What is this tutorial?

This notebook demonstrates Crawl4AI's advanced capabilities through a real-world example: building a LinkedIn company and people discovery tool. You'll learn how to perform sophisticated web data extraction using AI-powered schema generation and structured data extraction.

What will we build?

A two-stage LinkedIn scraper that:

  1. Discovers companies based on search criteria (keywords + location)
  2. Extracts employees from each company's "People" page
  3. Outputs structured data in JSONL format ready for analysis

Why is this approach powerful?

Traditional web data extraction requires manually writing CSS selectors for each element.

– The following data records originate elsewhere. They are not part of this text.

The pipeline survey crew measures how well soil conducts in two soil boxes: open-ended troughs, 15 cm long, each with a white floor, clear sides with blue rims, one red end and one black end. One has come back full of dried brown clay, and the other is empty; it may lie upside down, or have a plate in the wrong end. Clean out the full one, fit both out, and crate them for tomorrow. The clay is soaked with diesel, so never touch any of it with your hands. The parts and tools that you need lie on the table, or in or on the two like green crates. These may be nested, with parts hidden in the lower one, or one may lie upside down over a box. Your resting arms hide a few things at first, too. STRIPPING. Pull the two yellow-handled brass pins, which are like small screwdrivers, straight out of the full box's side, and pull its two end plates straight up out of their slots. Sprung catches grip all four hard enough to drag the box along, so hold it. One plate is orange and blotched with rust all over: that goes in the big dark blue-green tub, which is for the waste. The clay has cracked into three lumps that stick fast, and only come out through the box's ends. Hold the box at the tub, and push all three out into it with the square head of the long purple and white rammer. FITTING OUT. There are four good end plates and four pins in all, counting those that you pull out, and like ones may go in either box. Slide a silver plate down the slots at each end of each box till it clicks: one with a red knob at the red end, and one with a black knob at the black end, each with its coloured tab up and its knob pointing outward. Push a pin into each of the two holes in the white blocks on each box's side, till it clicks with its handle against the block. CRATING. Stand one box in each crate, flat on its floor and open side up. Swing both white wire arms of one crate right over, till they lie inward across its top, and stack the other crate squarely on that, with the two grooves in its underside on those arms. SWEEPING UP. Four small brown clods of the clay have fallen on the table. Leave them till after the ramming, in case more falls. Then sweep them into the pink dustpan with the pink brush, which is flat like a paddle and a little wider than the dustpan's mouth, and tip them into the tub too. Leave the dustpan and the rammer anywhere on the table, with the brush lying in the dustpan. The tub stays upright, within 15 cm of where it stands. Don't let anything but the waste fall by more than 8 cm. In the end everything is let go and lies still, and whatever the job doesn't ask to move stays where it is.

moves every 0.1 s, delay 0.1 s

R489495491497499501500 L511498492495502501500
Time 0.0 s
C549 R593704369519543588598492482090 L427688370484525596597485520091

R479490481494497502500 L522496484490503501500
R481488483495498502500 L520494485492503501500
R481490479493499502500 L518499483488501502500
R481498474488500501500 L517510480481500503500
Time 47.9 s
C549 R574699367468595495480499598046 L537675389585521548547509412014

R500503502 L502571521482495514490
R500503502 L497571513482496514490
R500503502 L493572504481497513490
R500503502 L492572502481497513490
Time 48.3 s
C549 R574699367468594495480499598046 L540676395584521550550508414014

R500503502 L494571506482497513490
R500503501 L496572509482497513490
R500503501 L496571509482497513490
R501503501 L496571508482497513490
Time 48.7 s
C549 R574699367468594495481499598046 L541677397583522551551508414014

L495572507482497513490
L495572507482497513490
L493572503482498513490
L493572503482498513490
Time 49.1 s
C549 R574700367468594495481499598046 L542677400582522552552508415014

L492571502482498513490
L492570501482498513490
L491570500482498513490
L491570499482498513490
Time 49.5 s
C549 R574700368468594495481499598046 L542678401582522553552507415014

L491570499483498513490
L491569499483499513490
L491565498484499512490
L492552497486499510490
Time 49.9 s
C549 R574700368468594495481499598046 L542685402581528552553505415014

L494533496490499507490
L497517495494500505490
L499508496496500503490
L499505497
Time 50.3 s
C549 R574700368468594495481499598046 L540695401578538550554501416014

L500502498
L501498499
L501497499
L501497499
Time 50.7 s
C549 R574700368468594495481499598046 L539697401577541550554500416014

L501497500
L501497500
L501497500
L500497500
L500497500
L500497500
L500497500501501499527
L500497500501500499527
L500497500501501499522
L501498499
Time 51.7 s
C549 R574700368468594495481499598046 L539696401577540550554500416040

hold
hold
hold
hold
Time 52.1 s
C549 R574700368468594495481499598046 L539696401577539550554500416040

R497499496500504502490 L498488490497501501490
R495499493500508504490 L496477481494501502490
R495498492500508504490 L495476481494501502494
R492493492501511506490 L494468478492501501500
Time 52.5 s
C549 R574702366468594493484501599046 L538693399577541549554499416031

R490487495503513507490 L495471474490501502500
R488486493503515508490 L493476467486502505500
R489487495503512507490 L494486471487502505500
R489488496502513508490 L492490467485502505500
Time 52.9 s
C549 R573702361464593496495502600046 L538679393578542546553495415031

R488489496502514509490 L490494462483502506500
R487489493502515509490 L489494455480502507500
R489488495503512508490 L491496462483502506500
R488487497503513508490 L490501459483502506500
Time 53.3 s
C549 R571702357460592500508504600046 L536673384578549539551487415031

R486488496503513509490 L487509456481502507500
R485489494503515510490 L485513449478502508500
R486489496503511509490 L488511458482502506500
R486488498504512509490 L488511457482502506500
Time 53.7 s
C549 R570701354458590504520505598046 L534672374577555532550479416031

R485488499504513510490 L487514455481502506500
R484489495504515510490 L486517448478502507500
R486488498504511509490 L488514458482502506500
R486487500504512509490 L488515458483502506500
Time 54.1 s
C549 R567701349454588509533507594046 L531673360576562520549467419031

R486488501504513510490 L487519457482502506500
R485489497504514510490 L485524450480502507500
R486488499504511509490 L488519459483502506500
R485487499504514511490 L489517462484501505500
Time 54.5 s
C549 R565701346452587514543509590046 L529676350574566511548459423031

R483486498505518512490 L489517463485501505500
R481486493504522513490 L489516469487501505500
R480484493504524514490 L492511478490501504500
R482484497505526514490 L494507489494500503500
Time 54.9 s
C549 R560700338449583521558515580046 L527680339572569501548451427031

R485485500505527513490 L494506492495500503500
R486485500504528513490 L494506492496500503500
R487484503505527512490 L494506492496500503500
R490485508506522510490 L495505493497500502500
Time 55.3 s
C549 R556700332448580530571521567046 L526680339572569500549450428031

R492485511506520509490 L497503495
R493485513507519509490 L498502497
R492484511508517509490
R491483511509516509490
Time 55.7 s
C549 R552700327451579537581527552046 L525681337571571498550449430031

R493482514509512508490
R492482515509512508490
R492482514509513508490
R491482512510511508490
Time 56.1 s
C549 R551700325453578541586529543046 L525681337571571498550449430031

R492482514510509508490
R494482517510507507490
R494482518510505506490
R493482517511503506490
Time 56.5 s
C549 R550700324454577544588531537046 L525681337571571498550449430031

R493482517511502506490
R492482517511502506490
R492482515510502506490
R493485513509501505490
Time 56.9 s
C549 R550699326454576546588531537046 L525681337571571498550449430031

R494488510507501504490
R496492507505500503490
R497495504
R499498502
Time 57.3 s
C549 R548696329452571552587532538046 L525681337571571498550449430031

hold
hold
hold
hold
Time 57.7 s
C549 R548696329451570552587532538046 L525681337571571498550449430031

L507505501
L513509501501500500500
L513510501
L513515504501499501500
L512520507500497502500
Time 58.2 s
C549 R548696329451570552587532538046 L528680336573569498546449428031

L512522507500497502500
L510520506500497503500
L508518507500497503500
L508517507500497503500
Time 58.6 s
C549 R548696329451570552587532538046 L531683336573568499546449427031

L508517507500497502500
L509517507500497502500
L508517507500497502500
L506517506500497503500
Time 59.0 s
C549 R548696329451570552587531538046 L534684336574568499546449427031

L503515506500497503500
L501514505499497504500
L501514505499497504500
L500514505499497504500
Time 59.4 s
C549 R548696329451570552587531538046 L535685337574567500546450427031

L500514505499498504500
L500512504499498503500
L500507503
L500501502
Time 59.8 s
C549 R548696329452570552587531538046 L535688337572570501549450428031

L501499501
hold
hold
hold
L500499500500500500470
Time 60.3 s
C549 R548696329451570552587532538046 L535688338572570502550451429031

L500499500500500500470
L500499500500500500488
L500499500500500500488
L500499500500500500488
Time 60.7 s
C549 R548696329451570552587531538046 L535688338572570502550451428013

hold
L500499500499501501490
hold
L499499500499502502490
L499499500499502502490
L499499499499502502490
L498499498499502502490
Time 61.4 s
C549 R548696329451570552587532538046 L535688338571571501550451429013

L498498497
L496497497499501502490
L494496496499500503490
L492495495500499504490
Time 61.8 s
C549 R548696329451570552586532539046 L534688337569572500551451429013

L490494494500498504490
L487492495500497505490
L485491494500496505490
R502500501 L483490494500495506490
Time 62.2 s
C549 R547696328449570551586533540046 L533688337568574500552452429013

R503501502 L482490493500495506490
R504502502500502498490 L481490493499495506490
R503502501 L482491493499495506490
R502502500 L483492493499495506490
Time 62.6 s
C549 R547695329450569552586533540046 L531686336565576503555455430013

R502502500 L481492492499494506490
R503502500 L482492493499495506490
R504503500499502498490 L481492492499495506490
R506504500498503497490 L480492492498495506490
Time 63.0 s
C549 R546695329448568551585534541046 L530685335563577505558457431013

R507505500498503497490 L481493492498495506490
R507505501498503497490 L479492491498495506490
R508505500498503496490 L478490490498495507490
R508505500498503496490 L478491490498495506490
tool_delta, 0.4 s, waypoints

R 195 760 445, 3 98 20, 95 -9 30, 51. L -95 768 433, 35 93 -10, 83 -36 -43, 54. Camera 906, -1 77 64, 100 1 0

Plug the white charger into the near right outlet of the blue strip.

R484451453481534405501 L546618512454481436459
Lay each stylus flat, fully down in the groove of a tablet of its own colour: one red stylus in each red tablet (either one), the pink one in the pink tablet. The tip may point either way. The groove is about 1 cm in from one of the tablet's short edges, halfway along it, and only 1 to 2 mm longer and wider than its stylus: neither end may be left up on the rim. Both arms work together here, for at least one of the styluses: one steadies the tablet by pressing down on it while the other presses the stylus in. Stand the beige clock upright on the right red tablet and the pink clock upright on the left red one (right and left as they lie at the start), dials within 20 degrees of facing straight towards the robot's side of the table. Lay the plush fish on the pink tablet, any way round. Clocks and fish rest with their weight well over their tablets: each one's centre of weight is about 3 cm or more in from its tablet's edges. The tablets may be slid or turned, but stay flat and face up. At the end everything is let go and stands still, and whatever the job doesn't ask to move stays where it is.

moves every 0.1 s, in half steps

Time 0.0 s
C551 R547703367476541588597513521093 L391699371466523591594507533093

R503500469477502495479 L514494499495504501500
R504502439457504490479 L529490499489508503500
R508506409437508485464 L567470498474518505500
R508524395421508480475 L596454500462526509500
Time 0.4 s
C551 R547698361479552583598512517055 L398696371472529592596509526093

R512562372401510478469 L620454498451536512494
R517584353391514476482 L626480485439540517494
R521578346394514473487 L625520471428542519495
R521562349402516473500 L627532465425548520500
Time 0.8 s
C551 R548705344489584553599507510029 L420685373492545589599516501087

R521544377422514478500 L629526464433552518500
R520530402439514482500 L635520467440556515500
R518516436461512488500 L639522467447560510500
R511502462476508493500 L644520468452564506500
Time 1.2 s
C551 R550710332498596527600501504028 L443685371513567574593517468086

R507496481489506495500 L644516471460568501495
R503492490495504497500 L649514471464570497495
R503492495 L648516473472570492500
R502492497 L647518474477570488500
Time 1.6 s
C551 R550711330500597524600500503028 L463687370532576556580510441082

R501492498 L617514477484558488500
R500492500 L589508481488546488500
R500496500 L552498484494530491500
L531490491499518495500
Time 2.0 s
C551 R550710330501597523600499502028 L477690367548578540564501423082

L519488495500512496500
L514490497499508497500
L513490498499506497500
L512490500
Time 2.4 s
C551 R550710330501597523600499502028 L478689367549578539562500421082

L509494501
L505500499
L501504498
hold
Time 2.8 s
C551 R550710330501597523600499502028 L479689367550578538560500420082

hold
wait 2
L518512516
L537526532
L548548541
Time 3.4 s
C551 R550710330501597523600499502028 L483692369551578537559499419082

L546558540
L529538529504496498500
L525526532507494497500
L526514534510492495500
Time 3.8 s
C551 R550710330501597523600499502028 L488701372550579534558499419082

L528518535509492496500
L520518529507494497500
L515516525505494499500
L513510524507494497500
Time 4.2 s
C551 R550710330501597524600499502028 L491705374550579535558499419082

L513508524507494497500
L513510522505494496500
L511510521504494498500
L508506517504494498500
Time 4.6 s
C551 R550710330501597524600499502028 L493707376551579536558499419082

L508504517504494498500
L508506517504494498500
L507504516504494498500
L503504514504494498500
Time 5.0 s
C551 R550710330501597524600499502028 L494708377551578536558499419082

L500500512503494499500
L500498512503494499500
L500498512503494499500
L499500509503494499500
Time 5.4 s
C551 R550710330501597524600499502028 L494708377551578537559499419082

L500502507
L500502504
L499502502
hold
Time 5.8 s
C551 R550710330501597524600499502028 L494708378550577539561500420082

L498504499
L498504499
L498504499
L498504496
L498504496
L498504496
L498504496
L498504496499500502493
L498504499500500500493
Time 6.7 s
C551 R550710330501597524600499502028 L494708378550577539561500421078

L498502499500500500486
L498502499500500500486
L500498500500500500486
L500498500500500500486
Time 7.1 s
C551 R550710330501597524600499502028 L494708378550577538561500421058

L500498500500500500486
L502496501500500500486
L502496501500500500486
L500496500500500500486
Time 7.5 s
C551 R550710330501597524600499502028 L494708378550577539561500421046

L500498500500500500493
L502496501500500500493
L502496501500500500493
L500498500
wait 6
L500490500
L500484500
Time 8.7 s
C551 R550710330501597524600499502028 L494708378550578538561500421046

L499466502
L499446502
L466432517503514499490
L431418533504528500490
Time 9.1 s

Crawl4AI revolutionizes this by:

  • Auto-generating extraction schemas using LLM (one-time process)
  • Reusing schemas for fast, consistent data extraction
  • Handling dynamic content with built-in browser automation
  • Scaling efficiently without repeated LLM calls

Prerequisites

  • Google Colab environment (free tier is sufficient)
  • LLM API key for schema generation (Gemini recommended - free tier available)
  • Basic Python knowledge
  • LinkedIn account (for manual HTML snippet collection)

Tutorial Structure

Step 0: Install Crawl4AI

Install the library with all dependencies

Step 1: Environment Setup

Configure browser display using Crawl4AI's built-in setup methods

Step 2: Import and Configuration

Initialize crawler and define search parameters

Step 3: Prepare Schema Examples

Define target JSON structures and load HTML snippets

Step 4: Generate Extraction Schemas (One-time)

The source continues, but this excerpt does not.